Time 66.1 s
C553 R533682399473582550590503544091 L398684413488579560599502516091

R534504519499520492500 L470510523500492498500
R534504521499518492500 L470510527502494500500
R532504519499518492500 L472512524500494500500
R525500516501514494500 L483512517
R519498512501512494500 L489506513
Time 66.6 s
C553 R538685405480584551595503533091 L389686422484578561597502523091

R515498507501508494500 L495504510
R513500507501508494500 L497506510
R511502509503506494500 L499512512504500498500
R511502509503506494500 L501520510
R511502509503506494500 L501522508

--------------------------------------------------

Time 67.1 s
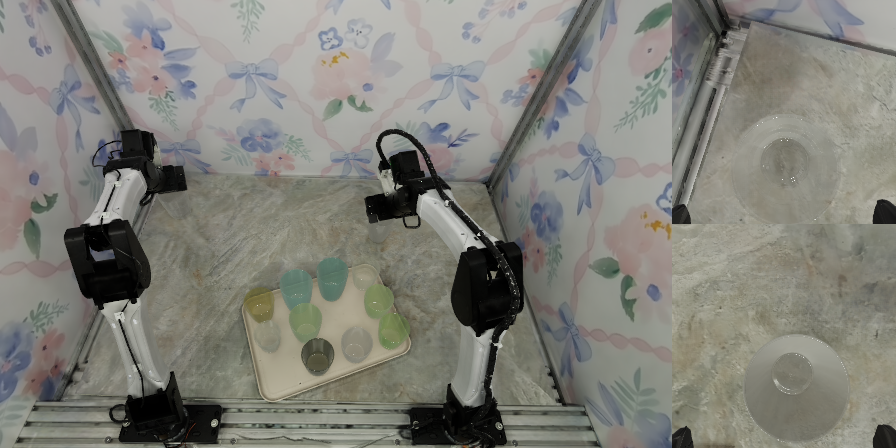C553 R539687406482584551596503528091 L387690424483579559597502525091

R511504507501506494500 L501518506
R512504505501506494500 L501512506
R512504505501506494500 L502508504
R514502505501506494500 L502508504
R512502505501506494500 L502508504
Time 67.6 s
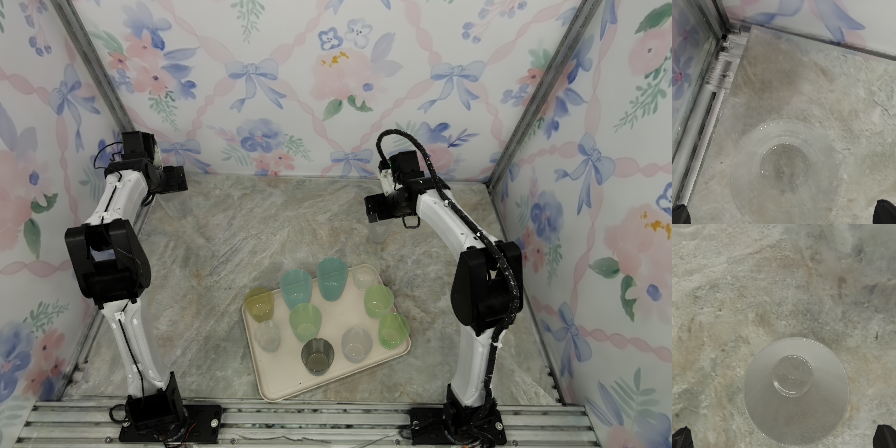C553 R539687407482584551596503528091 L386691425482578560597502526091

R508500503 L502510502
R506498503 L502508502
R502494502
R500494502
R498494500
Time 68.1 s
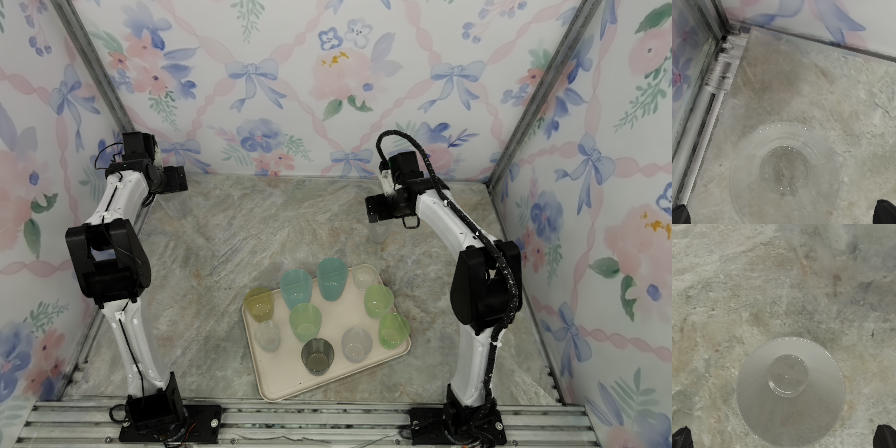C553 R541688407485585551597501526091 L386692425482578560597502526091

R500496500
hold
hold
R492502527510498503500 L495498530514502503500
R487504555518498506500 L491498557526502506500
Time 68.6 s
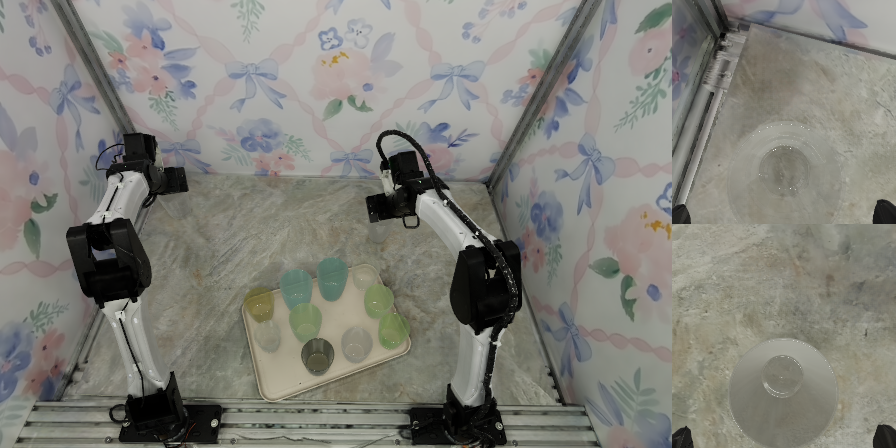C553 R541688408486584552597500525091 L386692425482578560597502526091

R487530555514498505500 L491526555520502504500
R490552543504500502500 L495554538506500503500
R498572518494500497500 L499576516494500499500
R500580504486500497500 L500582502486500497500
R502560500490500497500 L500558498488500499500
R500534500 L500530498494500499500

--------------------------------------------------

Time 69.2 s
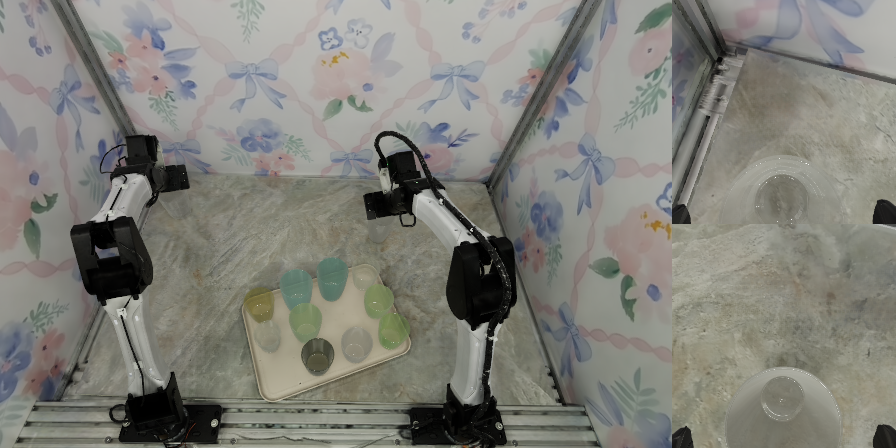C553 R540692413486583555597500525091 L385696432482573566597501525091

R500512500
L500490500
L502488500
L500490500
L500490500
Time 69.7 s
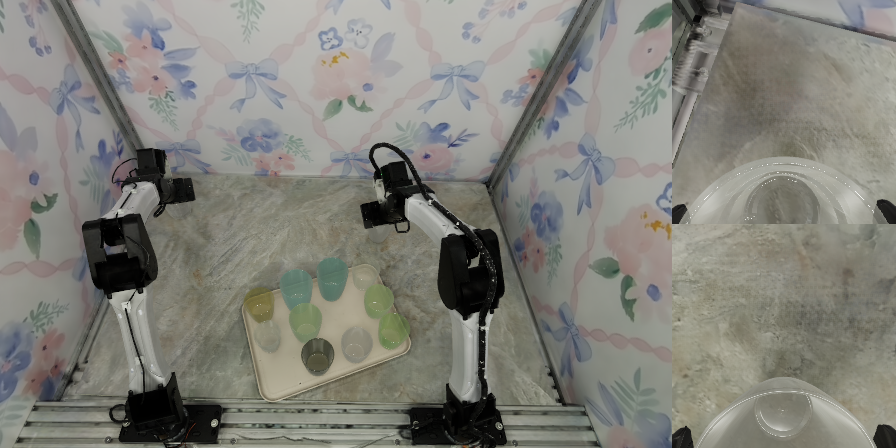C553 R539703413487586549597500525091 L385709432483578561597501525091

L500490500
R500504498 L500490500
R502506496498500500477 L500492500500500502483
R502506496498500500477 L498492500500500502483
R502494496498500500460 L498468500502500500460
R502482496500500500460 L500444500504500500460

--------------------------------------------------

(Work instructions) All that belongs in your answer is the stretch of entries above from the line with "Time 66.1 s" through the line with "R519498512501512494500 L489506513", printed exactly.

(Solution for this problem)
Time 66.1 s
C553 R533682399473582550590503544091 L398684413488579560599502516091

R534504519499520492500 L470510523500492498500
R534504521499518492500 L470510527502494500500
R532504519499518492500 L472512524500494500500
R525500516501514494500 L483512517
R519498512501512494500 L489506513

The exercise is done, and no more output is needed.